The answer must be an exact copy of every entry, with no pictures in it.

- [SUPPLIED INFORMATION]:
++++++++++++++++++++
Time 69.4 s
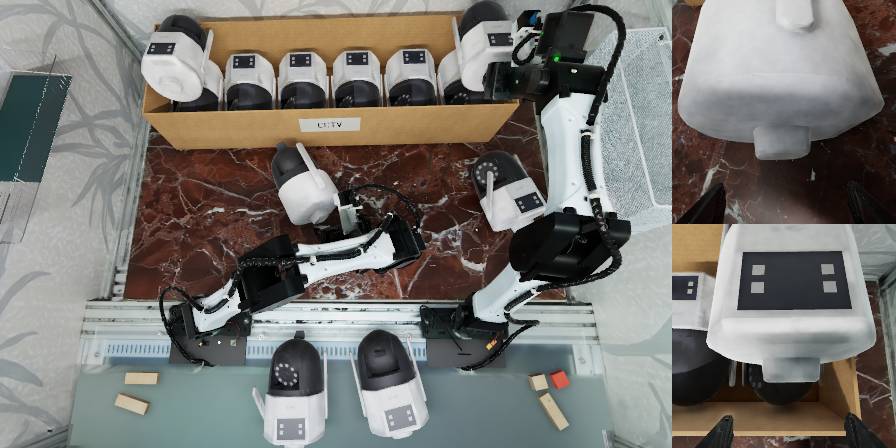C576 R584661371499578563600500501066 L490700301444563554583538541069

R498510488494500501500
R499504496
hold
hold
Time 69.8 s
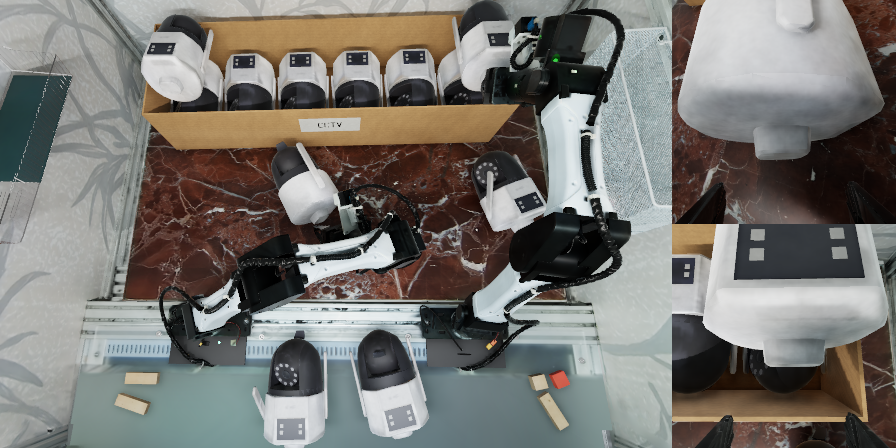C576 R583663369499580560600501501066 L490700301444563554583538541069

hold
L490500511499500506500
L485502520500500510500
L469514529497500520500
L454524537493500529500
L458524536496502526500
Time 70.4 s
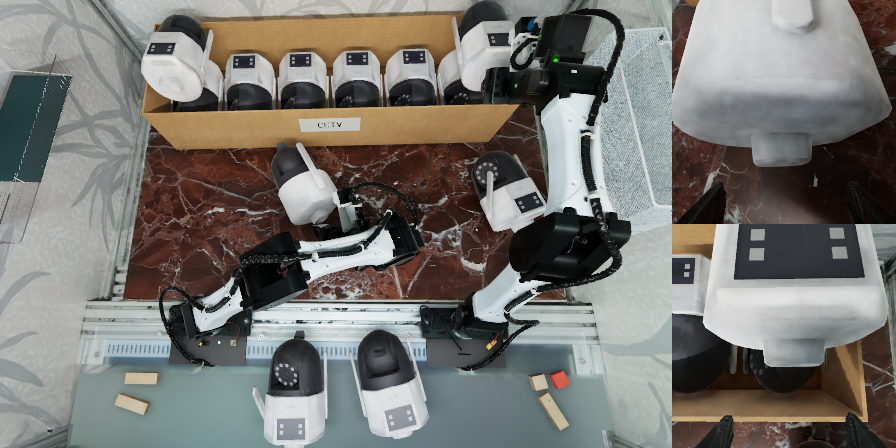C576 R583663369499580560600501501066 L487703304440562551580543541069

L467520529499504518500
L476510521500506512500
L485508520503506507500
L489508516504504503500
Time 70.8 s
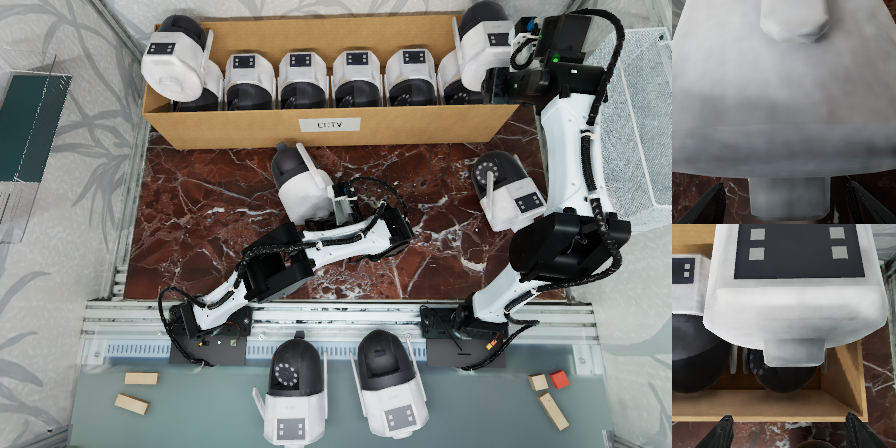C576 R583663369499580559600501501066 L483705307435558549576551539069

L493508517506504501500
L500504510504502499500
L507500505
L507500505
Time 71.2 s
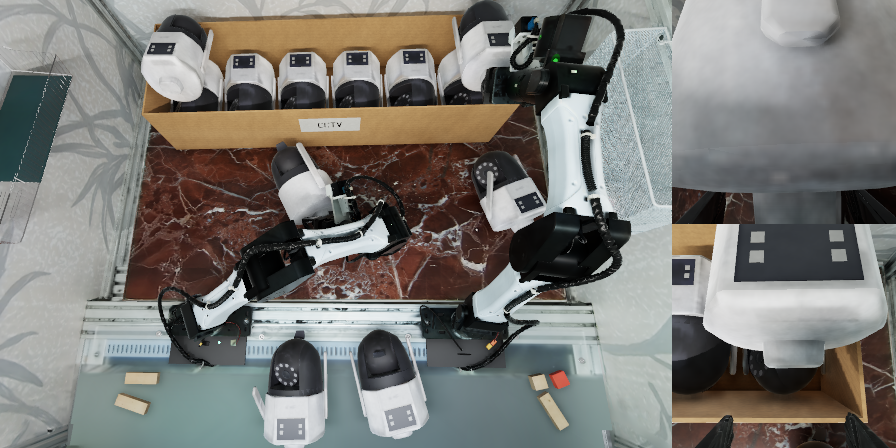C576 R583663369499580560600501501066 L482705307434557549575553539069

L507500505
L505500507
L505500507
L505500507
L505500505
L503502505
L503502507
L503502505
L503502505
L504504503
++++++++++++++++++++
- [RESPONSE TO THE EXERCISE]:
Time 69.4 s
C576 R584661371499578563600500501066 L490700301444563554583538541069

R498510488494500501500
R499504496
hold
hold
Time 69.8 s
C576 R583663369499580560600501501066 L490700301444563554583538541069

hold
L490500511499500506500
L485502520500500510500
L469514529497500520500
L454524537493500529500
L458524536496502526500
Time 70.4 s
C576 R583663369499580560600501501066 L487703304440562551580543541069

L467520529499504518500
L476510521500506512500
L485508520503506507500
L489508516504504503500
Time 70.8 s
C576 R583663369499580559600501501066 L483705307435558549576551539069

L493508517506504501500
L500504510504502499500
L507500505
L507500505
Time 71.2 s
C576 R583663369499580560600501501066 L482705307434557549575553539069

L507500505
L505500507
L505500507
L505500507
L505500505
L503502505
L503502507
L503502505
L503502505
L504504503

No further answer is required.